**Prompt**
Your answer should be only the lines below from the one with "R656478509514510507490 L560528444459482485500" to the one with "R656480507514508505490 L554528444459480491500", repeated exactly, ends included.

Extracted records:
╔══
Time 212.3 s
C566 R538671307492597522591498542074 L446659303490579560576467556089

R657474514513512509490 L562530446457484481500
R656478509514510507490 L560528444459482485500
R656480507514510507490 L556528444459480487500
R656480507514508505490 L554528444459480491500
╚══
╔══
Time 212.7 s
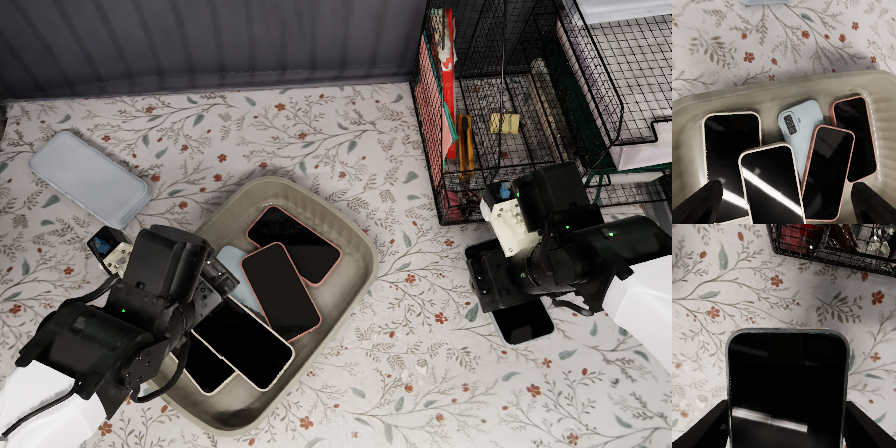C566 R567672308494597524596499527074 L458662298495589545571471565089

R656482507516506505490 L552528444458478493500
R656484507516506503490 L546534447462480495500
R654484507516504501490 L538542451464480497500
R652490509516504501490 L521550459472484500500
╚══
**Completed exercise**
R656478509514510507490 L560528444459482485500
R656480507514510507490 L556528444459480487500
R656480507514508505490 L554528444459480491500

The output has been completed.